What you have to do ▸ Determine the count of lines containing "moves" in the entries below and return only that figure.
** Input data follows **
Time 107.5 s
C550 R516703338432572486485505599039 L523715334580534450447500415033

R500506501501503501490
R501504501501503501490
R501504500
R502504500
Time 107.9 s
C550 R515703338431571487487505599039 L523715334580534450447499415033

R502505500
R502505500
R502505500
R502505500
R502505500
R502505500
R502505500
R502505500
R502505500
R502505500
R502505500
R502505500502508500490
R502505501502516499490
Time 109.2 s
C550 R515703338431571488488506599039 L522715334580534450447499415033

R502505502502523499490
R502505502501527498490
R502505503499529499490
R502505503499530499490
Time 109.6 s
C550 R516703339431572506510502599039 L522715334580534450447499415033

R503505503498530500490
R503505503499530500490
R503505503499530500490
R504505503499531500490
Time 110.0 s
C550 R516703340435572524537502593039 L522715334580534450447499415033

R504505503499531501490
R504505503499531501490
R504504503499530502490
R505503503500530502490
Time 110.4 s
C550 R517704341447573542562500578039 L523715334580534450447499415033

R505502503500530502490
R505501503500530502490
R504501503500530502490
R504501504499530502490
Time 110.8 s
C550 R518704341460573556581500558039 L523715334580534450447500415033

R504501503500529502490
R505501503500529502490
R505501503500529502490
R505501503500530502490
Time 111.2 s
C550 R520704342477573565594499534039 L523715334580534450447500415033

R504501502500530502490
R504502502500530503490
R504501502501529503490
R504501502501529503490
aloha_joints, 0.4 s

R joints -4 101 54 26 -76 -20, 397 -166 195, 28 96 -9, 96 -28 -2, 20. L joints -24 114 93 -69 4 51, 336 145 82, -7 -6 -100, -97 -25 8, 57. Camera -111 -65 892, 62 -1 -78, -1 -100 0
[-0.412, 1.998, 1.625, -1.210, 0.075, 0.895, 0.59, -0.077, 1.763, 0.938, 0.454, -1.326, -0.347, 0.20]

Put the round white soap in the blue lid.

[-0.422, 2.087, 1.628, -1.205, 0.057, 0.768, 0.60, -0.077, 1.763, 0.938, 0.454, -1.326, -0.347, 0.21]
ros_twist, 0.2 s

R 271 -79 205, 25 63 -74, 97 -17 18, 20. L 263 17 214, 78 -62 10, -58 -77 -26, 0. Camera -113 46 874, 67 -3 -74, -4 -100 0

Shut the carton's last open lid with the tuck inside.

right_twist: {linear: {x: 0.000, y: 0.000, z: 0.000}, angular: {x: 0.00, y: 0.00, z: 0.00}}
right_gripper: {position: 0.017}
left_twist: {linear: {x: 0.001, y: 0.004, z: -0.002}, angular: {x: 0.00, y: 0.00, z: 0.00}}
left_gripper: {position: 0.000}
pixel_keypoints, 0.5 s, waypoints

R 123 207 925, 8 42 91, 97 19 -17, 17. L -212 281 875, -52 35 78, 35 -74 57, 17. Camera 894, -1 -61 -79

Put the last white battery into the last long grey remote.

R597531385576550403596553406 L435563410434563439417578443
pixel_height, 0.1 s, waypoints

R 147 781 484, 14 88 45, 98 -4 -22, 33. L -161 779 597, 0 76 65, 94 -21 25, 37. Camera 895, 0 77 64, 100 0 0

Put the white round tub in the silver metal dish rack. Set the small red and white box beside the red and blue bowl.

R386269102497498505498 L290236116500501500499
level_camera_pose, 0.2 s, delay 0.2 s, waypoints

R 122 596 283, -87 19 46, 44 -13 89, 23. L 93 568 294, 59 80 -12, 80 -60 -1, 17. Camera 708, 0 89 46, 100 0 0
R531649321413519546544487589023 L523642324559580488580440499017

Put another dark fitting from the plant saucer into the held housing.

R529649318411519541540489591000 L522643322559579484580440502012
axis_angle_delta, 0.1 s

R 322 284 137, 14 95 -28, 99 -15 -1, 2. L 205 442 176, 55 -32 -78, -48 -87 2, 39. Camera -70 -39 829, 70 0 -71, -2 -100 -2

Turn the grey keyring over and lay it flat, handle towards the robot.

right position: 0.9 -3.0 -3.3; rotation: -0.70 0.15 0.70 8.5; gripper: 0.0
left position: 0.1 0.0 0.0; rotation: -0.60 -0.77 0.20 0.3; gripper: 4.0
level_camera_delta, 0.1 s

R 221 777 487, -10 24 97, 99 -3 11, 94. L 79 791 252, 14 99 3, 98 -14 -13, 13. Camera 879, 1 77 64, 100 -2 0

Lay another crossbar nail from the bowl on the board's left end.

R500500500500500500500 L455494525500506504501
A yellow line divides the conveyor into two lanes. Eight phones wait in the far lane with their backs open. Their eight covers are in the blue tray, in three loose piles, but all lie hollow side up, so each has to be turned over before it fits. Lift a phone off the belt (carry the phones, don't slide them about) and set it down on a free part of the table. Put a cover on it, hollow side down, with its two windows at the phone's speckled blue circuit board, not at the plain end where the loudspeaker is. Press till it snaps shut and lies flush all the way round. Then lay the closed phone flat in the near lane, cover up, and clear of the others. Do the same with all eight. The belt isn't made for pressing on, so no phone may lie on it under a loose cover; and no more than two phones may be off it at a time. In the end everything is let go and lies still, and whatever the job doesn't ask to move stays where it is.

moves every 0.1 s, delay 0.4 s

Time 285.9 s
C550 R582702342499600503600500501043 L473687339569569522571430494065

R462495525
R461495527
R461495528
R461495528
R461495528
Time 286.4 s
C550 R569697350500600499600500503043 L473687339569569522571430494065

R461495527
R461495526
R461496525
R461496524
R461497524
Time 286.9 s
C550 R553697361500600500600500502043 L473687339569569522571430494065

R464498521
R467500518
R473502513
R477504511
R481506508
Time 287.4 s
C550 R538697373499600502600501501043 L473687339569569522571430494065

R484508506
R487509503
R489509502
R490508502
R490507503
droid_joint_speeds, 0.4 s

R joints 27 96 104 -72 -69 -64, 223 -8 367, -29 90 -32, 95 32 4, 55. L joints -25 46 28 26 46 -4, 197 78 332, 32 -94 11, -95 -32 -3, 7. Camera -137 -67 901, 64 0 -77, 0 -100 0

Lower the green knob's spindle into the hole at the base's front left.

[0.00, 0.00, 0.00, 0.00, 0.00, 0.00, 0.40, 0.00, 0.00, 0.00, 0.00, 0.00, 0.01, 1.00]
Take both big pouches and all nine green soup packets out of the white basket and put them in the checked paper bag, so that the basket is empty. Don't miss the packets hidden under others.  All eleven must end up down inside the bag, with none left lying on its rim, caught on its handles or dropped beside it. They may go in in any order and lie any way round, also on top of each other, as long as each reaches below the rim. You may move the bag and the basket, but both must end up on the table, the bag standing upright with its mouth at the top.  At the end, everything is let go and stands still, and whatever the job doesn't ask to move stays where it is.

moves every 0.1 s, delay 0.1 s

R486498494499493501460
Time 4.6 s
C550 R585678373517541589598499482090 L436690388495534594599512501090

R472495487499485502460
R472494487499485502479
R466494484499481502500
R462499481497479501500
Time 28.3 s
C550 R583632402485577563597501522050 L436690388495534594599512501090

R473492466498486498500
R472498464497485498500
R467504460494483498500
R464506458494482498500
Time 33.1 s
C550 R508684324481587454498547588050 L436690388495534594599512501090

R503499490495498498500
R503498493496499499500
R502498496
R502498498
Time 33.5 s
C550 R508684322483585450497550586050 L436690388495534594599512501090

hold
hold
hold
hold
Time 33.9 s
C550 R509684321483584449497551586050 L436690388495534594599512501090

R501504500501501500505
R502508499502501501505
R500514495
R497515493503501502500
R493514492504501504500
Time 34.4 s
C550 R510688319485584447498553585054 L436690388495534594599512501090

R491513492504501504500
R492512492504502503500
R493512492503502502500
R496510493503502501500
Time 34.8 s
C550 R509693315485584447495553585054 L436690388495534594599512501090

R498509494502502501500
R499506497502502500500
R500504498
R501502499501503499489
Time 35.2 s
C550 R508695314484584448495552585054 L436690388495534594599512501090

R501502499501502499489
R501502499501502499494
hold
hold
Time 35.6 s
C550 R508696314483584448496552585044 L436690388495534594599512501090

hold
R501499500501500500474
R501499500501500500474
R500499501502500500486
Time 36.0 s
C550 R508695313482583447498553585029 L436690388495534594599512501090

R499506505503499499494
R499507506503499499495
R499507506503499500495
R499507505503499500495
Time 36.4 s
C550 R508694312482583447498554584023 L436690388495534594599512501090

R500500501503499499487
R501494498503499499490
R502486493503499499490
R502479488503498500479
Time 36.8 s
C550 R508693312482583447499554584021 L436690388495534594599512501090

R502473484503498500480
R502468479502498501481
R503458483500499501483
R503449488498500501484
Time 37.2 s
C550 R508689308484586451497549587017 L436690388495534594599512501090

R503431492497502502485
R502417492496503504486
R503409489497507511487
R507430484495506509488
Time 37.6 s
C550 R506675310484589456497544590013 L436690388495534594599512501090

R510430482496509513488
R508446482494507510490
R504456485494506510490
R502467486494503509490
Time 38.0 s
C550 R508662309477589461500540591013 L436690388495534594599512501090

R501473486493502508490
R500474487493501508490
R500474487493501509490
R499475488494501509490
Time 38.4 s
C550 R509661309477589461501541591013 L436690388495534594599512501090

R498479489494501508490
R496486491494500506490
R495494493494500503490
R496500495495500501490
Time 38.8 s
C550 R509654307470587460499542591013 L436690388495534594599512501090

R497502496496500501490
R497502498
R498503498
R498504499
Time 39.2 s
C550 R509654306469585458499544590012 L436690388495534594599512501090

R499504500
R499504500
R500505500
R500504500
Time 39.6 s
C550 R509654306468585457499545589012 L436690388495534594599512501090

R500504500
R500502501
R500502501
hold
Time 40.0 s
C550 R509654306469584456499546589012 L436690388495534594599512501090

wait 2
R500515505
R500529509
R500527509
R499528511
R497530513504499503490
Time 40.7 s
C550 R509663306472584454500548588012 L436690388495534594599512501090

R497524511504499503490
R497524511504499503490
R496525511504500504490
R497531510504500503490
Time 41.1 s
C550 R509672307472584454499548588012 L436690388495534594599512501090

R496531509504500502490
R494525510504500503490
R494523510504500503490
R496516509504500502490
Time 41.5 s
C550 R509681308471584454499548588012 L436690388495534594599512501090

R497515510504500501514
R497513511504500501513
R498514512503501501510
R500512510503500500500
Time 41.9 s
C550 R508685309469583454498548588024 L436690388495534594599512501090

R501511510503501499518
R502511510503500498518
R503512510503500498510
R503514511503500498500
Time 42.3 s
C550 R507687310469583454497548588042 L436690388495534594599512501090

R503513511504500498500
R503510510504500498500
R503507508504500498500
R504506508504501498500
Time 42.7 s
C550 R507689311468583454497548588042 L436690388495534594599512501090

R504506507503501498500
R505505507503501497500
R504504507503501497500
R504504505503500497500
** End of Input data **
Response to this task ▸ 2